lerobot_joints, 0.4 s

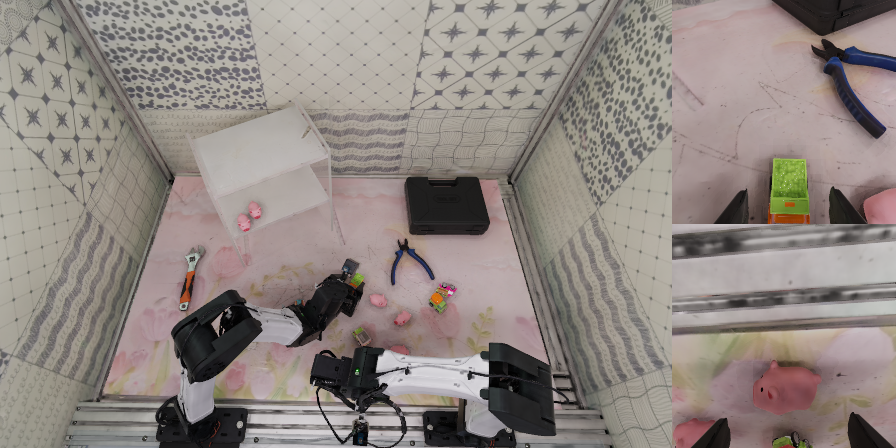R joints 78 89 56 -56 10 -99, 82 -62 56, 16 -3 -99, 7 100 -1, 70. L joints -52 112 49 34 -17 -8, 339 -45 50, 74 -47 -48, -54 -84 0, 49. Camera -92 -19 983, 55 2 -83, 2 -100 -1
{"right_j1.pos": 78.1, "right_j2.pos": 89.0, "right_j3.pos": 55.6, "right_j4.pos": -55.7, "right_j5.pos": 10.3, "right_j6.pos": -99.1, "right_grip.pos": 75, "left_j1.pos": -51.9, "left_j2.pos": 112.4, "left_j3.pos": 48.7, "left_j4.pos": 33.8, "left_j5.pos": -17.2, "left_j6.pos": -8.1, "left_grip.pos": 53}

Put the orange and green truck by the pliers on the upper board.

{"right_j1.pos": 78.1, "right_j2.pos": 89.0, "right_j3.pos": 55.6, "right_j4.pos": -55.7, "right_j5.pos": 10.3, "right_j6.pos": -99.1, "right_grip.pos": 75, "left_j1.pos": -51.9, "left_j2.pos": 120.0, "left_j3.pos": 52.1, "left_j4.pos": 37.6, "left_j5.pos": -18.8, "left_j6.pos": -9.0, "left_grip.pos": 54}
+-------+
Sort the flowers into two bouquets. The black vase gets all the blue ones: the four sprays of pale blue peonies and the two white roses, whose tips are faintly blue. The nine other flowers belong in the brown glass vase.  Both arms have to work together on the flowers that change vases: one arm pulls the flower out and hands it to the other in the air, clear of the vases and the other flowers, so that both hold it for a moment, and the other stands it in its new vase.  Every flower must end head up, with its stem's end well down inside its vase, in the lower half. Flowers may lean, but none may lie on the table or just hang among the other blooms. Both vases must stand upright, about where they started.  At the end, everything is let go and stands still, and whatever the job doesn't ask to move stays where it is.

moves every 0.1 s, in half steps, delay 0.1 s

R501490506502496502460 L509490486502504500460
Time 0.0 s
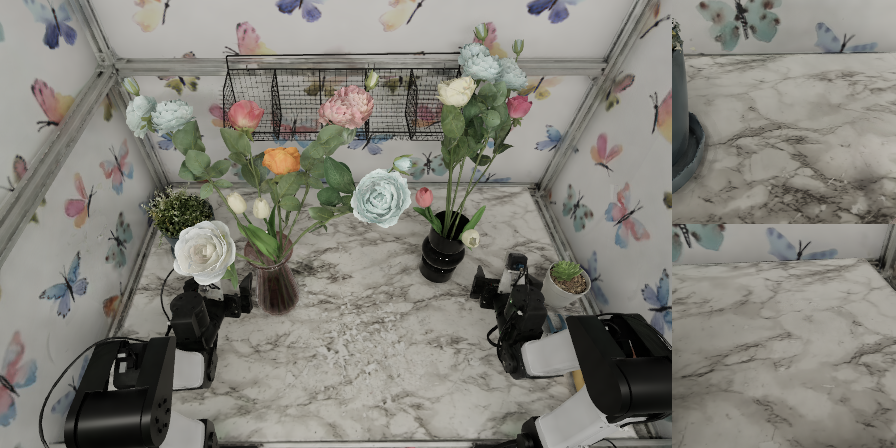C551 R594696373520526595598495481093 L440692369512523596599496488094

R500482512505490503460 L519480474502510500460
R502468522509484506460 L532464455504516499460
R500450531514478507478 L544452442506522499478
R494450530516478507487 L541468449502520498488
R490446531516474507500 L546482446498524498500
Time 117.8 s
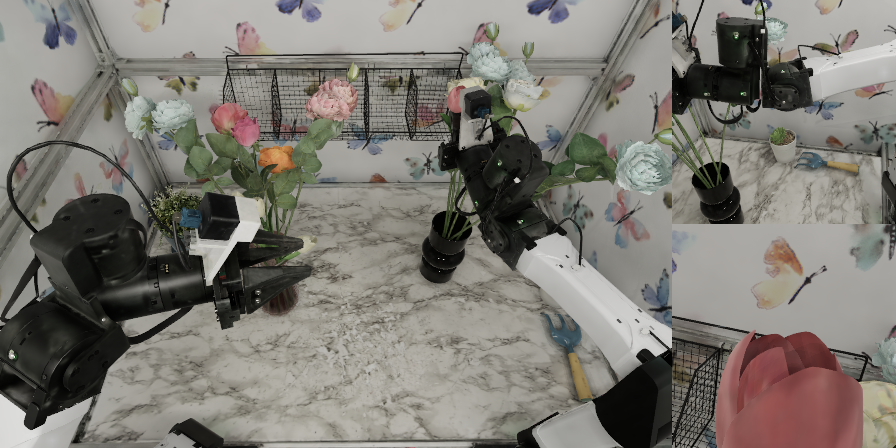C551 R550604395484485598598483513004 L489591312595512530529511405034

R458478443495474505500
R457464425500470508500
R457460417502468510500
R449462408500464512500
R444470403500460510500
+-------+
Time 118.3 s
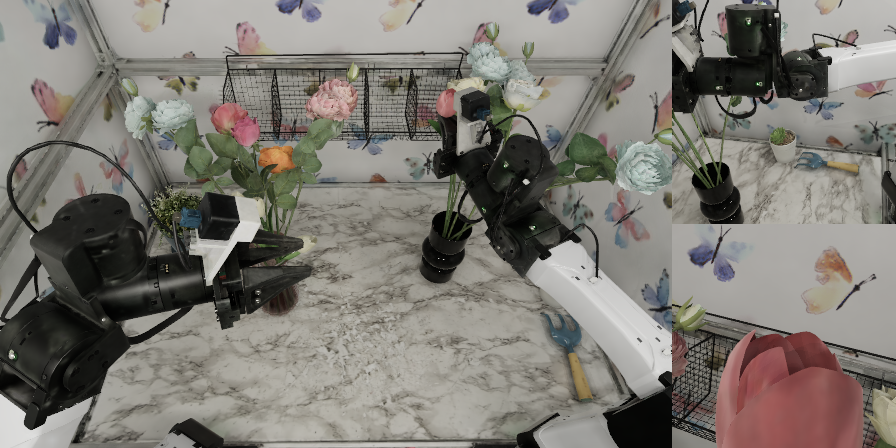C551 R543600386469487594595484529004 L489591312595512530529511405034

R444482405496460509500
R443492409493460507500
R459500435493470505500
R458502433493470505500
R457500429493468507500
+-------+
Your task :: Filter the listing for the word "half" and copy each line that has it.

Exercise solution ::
Sort the flowers into two bouquets. The black vase gets all the blue ones: the four sprays of pale blue peonies and the two white roses, whose tips are faintly blue. The nine other flowers belong in the brown glass vase.  Both arms have to work together on the flowers that change vases: one arm pulls the flower out and hands it to the other in the air, clear of the vases and the other flowers, so that both hold it for a moment, and the other stands it in its new vase.  Every flower must end head up, with its stem's end well down inside its vase, in the lower half. Flowers may lean, but none may lie on the table or just hang among the other blooms. Both vases must stand upright, about where they started.  At the end, everything is let go and stands still, and whatever the job doesn't ask to move stays where it is.
moves every 0.1 s, in half steps, delay 0.1 s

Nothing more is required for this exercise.